The insurance broker witness, Sr. Romualdo, He stated that INERBO knew this clause. But it was not proven that out specifically accepted or signed by the insured, it was the requirement of art. 3 LCS.

So, the Court cited the judgment of the Court of Barcelona, 16th section, of 27 December 2018, by which "enough is known legal doctrine ... which proclaims, in the context of the insurance contract, that acceptance of the clauses must be made, well with the firm or with an unequivocal act by the insured which can be inferred consent ... which can not be understood produced with simple possession of general conditions. As they stated by the SSTS 19 December, 31 March and 17 November 1990, “It know not amounts to consent”.

Also, nº273 of the STS 22 April 2016 and SAP nº232 of Lleida 28 May 2015 collected the consolidated jurisprudential doctrine that "the distinction between delimitation clauses and clauses limiting coverage ... the first materialize the object of the contract and the risks set, if it occurs, give rise in the insured the right to benefit form the subject of insurance. While clauses restricting restrict, condition or modify the right of the insured to compensation or the provision guaranteed in the contract, once the object of the insurance risk has occurred”.
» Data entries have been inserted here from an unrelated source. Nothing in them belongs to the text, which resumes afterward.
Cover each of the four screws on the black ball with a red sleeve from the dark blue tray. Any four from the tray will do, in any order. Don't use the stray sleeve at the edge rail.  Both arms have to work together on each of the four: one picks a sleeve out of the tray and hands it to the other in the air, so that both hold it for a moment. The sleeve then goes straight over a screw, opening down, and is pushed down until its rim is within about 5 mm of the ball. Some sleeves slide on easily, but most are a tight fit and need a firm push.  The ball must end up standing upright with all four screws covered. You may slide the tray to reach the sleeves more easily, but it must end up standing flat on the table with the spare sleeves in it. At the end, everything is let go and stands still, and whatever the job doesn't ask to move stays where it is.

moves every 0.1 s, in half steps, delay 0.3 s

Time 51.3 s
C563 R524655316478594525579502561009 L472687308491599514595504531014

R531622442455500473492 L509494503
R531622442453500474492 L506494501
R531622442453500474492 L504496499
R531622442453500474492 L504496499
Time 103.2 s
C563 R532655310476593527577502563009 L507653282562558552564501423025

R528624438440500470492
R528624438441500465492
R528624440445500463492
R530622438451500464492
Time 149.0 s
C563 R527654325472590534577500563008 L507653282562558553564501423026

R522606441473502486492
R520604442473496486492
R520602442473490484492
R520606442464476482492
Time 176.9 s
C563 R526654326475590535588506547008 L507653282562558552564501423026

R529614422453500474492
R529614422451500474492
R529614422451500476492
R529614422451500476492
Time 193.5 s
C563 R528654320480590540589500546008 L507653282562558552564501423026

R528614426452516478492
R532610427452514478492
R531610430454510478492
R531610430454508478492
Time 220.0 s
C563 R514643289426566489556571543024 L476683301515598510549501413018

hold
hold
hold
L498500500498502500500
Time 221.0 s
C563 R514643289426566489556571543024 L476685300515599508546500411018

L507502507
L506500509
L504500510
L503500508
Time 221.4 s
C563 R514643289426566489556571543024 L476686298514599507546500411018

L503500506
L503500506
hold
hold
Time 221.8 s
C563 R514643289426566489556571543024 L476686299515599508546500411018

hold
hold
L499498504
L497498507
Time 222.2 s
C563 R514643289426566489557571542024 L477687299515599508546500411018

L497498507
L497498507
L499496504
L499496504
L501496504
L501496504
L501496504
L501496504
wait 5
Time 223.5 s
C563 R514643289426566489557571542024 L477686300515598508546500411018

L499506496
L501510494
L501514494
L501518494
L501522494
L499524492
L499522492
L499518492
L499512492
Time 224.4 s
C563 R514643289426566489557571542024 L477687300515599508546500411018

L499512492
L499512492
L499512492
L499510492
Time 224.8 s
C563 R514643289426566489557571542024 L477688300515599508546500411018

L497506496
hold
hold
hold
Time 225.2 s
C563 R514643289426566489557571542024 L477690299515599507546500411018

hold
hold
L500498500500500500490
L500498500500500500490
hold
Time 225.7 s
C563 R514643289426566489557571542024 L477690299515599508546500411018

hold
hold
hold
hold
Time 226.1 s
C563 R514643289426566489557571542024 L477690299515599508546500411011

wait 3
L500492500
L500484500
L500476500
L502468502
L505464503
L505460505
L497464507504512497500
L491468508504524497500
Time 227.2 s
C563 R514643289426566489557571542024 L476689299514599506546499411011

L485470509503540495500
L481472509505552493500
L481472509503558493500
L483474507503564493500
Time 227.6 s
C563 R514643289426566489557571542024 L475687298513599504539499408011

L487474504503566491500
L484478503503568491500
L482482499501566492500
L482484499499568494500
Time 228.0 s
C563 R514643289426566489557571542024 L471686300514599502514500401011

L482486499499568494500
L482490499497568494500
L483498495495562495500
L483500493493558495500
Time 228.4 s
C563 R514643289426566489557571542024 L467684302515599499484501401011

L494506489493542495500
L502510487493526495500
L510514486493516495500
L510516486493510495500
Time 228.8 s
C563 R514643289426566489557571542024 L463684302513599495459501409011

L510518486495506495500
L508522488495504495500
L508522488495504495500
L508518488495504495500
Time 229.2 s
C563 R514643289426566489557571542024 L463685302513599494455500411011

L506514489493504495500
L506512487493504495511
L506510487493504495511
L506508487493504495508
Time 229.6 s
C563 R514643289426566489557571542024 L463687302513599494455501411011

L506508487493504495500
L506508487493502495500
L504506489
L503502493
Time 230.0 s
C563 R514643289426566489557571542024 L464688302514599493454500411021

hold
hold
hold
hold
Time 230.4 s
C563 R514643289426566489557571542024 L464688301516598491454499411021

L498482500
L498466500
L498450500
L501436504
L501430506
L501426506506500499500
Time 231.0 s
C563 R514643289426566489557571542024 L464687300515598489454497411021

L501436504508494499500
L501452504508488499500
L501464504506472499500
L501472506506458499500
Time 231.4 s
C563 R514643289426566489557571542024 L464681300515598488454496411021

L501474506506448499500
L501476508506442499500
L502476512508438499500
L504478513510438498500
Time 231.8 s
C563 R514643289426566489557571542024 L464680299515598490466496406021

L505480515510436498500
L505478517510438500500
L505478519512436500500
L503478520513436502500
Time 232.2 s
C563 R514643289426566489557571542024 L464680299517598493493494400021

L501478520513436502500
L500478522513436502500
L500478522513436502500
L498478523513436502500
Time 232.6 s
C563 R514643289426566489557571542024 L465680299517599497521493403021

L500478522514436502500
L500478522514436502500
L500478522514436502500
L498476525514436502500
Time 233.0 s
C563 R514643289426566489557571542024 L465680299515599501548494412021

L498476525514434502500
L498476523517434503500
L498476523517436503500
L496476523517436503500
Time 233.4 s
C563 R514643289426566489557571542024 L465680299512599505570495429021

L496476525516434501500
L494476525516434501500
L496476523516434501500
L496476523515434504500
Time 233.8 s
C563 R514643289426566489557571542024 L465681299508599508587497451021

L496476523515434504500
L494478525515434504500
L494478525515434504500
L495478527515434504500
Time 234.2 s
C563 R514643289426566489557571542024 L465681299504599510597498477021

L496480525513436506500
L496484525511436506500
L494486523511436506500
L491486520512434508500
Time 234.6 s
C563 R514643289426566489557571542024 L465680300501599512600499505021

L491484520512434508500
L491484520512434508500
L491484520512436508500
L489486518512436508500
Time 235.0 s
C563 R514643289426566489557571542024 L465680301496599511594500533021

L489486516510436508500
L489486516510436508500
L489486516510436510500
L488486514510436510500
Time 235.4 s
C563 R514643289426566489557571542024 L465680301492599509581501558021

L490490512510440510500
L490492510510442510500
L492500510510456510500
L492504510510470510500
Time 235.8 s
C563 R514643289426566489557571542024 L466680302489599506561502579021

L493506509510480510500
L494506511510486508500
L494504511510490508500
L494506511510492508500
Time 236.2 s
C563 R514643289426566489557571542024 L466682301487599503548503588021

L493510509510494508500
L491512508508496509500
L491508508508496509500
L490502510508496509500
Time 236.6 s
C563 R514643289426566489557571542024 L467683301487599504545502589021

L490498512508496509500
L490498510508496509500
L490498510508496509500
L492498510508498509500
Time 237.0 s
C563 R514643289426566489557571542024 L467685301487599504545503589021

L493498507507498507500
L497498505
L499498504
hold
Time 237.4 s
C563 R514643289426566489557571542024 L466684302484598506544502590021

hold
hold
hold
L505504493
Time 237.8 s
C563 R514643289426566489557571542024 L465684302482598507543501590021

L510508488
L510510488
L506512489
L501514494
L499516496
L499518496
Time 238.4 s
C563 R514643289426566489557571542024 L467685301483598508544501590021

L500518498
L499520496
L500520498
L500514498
So, clauses limiting target rights "condition or modify the right of the insured and therefore compensation, when the object of the insurance risk had occurred. They must meet the formal requirements of art. 3 LCS, so they must be Featured in a special way and have to be expressly accepted in writing; formalities are essential to ensure that the promise had an exact knowledge of the hedged risk(STS 268/2011, of 20 April 516/2009 of 15 July).

Applying the above jurisprudence, It was before a clause that limited the rights of the insured. Restricted and conditioned their right to compensation to the requirement that the goods were placed at a certain height from the ground.

She hearing shared the pronouncement of the first instance judgment about.

Also, an exhaustive account of the goods concerned accompanied by the relevant invoices was conducted. So, the notary conducted extensive sampling randomness.

The Court conducted a joint assessment of the evidence produced (Expert Sr. Vicente, testifical photographs and employees of the applicant). It hearing appreciated an error in assessing the evidence of Judge a quo. This did not take into consideration the instructions of Mr. Perito. Vicente sobre que el material obsoleto o caducado no se incluyó en el cálculo de la indemnización. Ese material fue identificado y separado y así se hizo constar por el Notario en el acta notarial.

Por ello concluyó la Audiencia que no se habían incluido en el cálculo de la valoración existencias sin valor comercial por estar caducadas u obsoletas. Se apreció que la determinación de los perjuicios económicos en 253.281,46€ se ajustaba a la realidad.

La Audiencia consideró que sí eran aplicables los intereses del art. 20 LCS. Las meras sospechas de fraude, no acreditadas, no justificaban por sí mismas la oposición ni la falta de pago de la indemnización.

La Audiencia estimó el recurso de apelación formulado por INSERBO y desestimó el recurso de apelación interpuesto por REALE SEGUROS. Estimó íntegramente la demanda interpuesta por INSERBO. Condenó a la aseguradora a abonar a la asegurada 253.281,46€ de principal, plus legal interests of art. 20 LCS.


Para que las cláusulas limitativas de derechos sean válidas, deben estar resaltadas en el texto y aparecer expresamente firmadas por el aseguro como aceptación de las mismas (art. 3 LCS). No podrá entenderse aceptada una cláusula limitativa por la simple tenencia por el asegurado de las condiciones generales.